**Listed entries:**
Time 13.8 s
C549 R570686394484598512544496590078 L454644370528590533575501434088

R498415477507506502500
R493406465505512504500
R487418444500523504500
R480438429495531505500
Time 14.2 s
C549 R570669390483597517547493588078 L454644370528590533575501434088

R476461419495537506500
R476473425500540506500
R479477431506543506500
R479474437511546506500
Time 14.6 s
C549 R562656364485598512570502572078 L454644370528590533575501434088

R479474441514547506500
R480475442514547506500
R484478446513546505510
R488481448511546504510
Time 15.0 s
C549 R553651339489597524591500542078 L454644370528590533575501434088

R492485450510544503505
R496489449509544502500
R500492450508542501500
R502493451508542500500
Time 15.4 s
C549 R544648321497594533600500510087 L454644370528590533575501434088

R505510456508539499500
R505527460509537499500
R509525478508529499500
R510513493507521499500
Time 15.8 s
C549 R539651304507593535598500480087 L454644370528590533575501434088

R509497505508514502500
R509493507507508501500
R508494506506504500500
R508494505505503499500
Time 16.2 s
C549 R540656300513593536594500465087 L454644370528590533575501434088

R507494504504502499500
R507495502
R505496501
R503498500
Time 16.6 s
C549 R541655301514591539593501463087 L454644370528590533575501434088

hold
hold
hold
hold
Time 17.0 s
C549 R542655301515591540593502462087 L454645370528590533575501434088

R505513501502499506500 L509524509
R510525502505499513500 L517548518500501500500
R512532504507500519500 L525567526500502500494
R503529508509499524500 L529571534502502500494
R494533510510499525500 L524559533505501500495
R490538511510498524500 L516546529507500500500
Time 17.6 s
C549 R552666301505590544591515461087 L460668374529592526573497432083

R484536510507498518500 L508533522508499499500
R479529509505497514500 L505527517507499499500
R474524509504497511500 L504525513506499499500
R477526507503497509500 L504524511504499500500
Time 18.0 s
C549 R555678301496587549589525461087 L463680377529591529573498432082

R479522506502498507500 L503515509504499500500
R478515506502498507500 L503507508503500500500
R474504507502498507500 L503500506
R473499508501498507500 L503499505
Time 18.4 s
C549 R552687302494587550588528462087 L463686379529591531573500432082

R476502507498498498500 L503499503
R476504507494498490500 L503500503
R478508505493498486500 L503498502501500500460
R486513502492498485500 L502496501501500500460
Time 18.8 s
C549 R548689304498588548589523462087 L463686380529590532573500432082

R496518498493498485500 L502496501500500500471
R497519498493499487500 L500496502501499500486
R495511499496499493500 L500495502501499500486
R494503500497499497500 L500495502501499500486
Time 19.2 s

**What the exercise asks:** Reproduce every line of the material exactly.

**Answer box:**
Time 13.8 s
C549 R570686394484598512544496590078 L454644370528590533575501434088

R498415477507506502500
R493406465505512504500
R487418444500523504500
R480438429495531505500
Time 14.2 s
C549 R570669390483597517547493588078 L454644370528590533575501434088

R476461419495537506500
R476473425500540506500
R479477431506543506500
R479474437511546506500
Time 14.6 s
C549 R562656364485598512570502572078 L454644370528590533575501434088

R479474441514547506500
R480475442514547506500
R484478446513546505510
R488481448511546504510
Time 15.0 s
C549 R553651339489597524591500542078 L454644370528590533575501434088

R492485450510544503505
R496489449509544502500
R500492450508542501500
R502493451508542500500
Time 15.4 s
C549 R544648321497594533600500510087 L454644370528590533575501434088

R505510456508539499500
R505527460509537499500
R509525478508529499500
R510513493507521499500
Time 15.8 s
C549 R539651304507593535598500480087 L454644370528590533575501434088

R509497505508514502500
R509493507507508501500
R508494506506504500500
R508494505505503499500
Time 16.2 s
C549 R540656300513593536594500465087 L454644370528590533575501434088

R507494504504502499500
R507495502
R505496501
R503498500
Time 16.6 s
C549 R541655301514591539593501463087 L454644370528590533575501434088

hold
hold
hold
hold
Time 17.0 s
C549 R542655301515591540593502462087 L454645370528590533575501434088

R505513501502499506500 L509524509
R510525502505499513500 L517548518500501500500
R512532504507500519500 L525567526500502500494
R503529508509499524500 L529571534502502500494
R494533510510499525500 L524559533505501500495
R490538511510498524500 L516546529507500500500
Time 17.6 s
C549 R552666301505590544591515461087 L460668374529592526573497432083

R484536510507498518500 L508533522508499499500
R479529509505497514500 L505527517507499499500
R474524509504497511500 L504525513506499499500
R477526507503497509500 L504524511504499500500
Time 18.0 s
C549 R555678301496587549589525461087 L463680377529591529573498432082

R479522506502498507500 L503515509504499500500
R478515506502498507500 L503507508503500500500
R474504507502498507500 L503500506
R473499508501498507500 L503499505
Time 18.4 s
C549 R552687302494587550588528462087 L463686379529591531573500432082

R476502507498498498500 L503499503
R476504507494498490500 L503500503
R478508505493498486500 L503498502501500500460
R486513502492498485500 L502496501501500500460
Time 18.8 s
C549 R548689304498588548589523462087 L463686380529590532573500432082

R496518498493498485500 L502496501500500500471
R497519498493499487500 L500496502501499500486
R495511499496499493500 L500495502501499500486
R494503500497499497500 L500495502501499500486
Time 19.2 s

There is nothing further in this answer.